Me enteré del resto gracias a una de esas columnas para esnobs que se publican en la página de sociedad de los periódicos. No las leo con frecuencia: sólo cuando se me acaban las cosas que no me gustan.
«A esta corresponsal le emociona la noticia de que Terry y Sylvia Lennox, esa pareja tan encantadora, se hayan reenganchado en Las Vegas.

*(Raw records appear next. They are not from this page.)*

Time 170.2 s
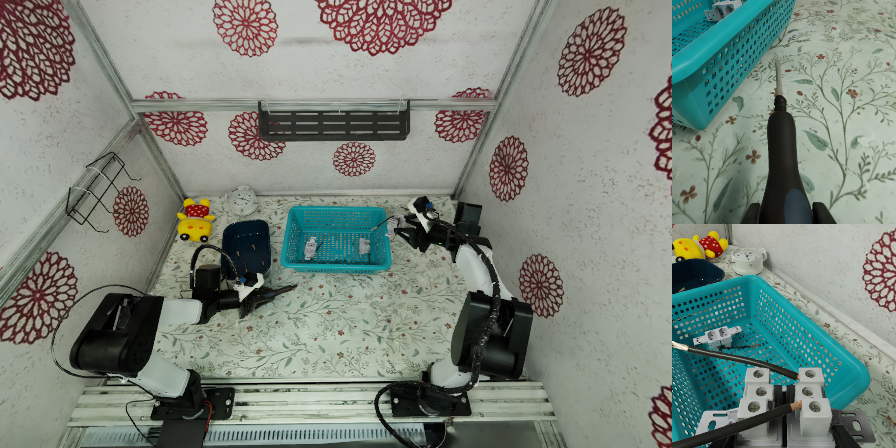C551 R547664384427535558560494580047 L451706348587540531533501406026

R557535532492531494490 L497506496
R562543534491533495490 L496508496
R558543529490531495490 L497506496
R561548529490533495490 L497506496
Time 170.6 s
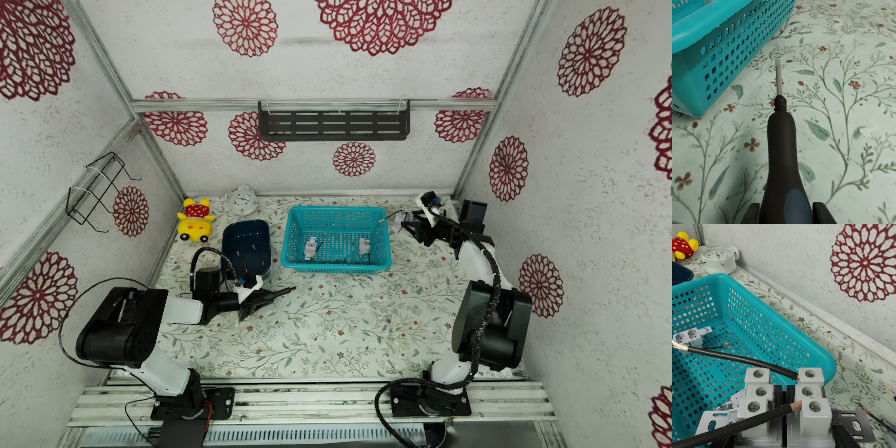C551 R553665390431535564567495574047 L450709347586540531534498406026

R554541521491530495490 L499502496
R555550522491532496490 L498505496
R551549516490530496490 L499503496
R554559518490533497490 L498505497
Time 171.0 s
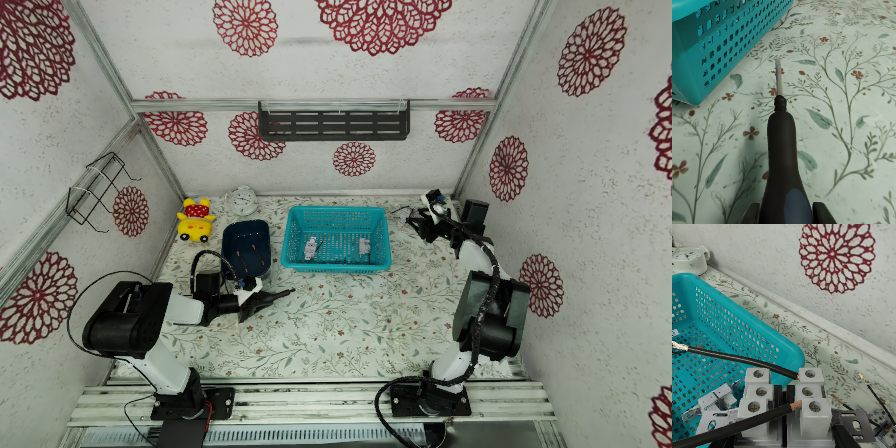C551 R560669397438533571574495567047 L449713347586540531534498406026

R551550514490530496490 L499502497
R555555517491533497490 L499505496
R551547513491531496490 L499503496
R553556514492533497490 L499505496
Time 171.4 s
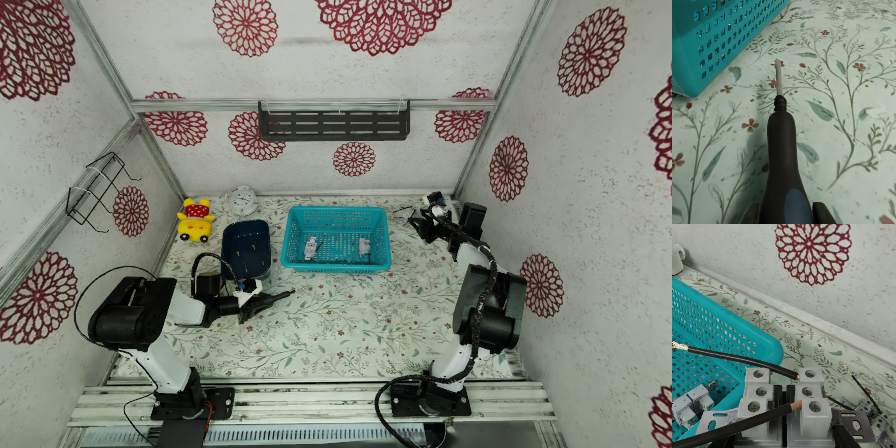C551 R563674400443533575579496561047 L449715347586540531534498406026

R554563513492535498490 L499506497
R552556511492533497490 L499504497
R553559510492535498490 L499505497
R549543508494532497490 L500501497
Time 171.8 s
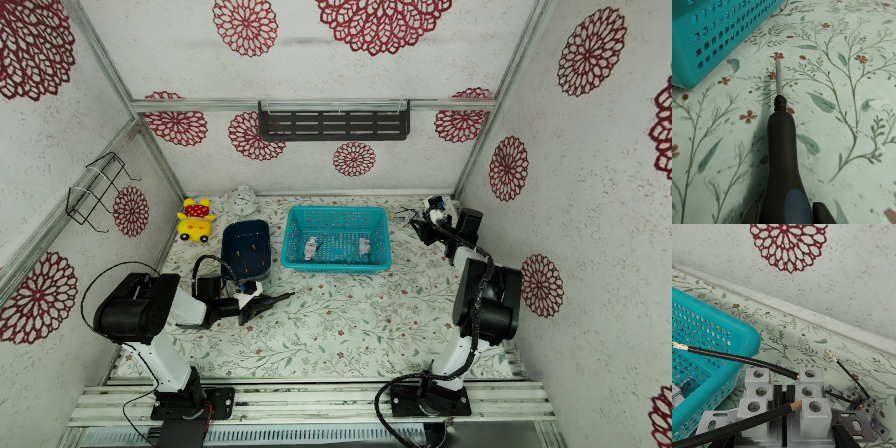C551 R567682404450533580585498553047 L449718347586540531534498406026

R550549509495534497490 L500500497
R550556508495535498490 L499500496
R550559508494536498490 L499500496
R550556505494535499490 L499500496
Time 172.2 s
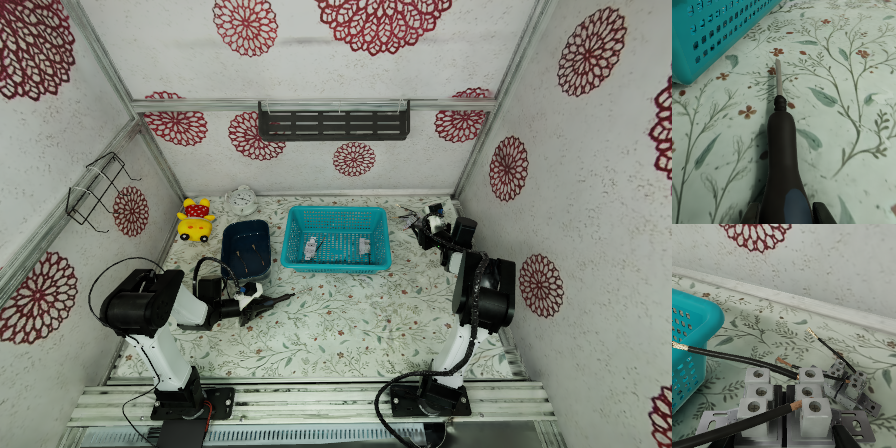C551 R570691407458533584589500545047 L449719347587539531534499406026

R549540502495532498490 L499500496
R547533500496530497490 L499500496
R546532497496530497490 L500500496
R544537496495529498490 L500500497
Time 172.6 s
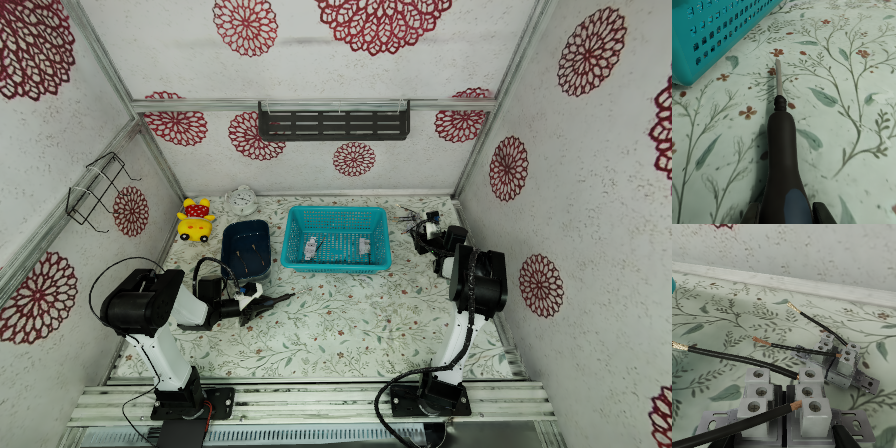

Sylvia es la hija menor del multimillonario Harlan Potter, de San Francisco y Pebble Beach, por supuesto. Ha encargado a Marcel y Jeanne Duhaux que le decoren de nuevo la mansión de Encino, desde el sótano al tejado, en el dernier cri más irresistible. Curt Westerheym, el penúltimo de Sylvia, queridos míos, le ofreció esa chocita con dieciocho habitaciones como regalo de boda, quizá lo recuerden ustedes. ¿Y qué ha sido de Curt?, preguntarán. ¿O no lo hacen? Saint Tropez tiene la respuesta, y de manera permanente, según he oído. Junto con cierta duquesa gala, de sangre pero que muy azul, con dos hijos absolutamente adorables. ¿Y qué piensa Harlan Potter de esta repetición de boda?, podrían también preguntar ustedes. Sólo es posible hacer conjeturas. El señor Potter es una persona que nunca, lo que se dice nunca, concede entrevistas. ¿Hasta dónde se puede llegar en esto de ser personas selectas, queridos míos?».
Tiré el periódico en un rincón y encendí el televisor. Después del vomitado de perro que era la página de sociedad, hasta la lucha libre resultaba reconfortante. Pero lo que relataba era, con toda probabilidad, cierto. En la página de sociedad más les vale.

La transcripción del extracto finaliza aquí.